Marianne Williamson lays off national campaign staff

"Not having a huge war chest," shouldn't determine a campaign's fate, she said.

Democratic presidential hopeful Marianne Williamson says she is not suspending her candidacy following the announcement that she laid off all of her campaign staff.

“A campaign not having a huge war chest should not be what determines its fate. The point of my candidacy has been to tell the heart’s truth and that does not cost money. Forging a new path for campaigns is going to be necessary, if we’re ever to forge a new path for our country,” Williamson said in a statement released on her official website.

Patricia Ewing, Williamson’s former communications director, led a call Thursday afternoon announcing the mass layoff of campaign staff. Employees had been officially removed from the payroll Dec. 31.

The former campaign aide told ABC News that "from a fundraising perspective the campaign is no longer viable."

"A campaign is a business. The business needs income to run, and if that income is not there, you have to make choices in order to make it a proper operation," Ewing said. "So if she wants to move forward, and how she wants to do that, you'll find that out from her directly."

The spiritual author-turned-presidential candidate says she will continue to push her message without a traditional campaign staff as long as she has the resources to do so - - now leaning heavily on volunteers.

“There is an inherent value in talking about those things as a presidential candidate. In my mind, the fact that they couldn’t make it into the machine of modern politics is not a reason to stop talking; if anything, it's a reason to keep talking. And that is what I’ll do, as long as we have the resources to do it. In the meantime, it’s amazing what you can do with volunteers,” Williamson said.

Despite the staff cuts, Ewing said she's proud of what Williamson has accomplished on the 2020 campaign trail.

"She's the first woman to ever get to be on the debate stage that was not an elected official for the Democratic Party," Ewing said. "She beat out governors, senators, members of Congress. She's been in this campaign for a year."
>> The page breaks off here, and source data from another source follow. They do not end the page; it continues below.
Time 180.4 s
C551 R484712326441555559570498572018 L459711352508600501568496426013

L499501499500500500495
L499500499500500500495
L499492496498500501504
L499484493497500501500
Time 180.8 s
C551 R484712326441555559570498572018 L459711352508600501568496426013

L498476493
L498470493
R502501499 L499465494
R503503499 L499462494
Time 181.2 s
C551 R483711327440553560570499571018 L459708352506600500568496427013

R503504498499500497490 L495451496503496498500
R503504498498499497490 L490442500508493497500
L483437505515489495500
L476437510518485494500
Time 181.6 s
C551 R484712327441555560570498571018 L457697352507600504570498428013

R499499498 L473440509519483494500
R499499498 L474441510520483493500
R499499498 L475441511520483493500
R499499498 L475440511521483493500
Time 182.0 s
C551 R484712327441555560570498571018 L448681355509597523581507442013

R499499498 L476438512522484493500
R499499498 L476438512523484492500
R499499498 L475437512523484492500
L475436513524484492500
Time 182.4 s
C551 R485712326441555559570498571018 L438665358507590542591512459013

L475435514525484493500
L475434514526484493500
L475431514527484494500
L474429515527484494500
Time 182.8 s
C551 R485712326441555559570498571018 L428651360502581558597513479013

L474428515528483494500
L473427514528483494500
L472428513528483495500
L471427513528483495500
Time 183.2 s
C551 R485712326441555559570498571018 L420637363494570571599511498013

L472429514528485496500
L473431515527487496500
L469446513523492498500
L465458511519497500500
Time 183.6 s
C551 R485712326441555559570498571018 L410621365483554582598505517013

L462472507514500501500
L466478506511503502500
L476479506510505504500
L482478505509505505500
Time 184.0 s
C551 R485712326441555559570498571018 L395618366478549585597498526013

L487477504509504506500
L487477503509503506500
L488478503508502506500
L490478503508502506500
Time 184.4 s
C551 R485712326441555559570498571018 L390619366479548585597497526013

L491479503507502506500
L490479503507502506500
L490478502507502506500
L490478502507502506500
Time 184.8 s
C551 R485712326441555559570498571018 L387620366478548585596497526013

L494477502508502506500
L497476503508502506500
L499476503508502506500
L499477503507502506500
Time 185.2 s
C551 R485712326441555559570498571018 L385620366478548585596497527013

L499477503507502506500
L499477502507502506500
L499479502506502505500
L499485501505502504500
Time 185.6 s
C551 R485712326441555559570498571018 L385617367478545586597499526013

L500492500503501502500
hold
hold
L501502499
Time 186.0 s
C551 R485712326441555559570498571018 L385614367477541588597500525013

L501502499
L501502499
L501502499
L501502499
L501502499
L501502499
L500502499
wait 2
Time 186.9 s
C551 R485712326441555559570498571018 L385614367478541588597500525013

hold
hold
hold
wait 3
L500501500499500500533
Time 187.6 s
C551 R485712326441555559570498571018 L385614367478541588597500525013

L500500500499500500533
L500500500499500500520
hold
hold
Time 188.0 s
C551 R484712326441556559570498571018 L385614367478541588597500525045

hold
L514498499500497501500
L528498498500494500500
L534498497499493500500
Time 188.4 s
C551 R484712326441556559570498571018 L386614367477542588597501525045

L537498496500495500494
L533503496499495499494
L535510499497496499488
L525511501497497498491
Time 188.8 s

About 70% of Williamson's donors were women, "the highest in the race," added Ewing. "And her agenda helped shape what was discussed on those [debate] stages. What she's accomplished is pretty extraordinary."

Paul Hodes, Williamson's now former New Hampshire Director expressed his well wishes in a tweet after finding out he would no longer be working for the campaign saying,

"Marianne is bringing a vital message to the campaign, and I wish her well going forward."

The news of Williamson's staff cuts was first reported by ABC affiliate WMUR.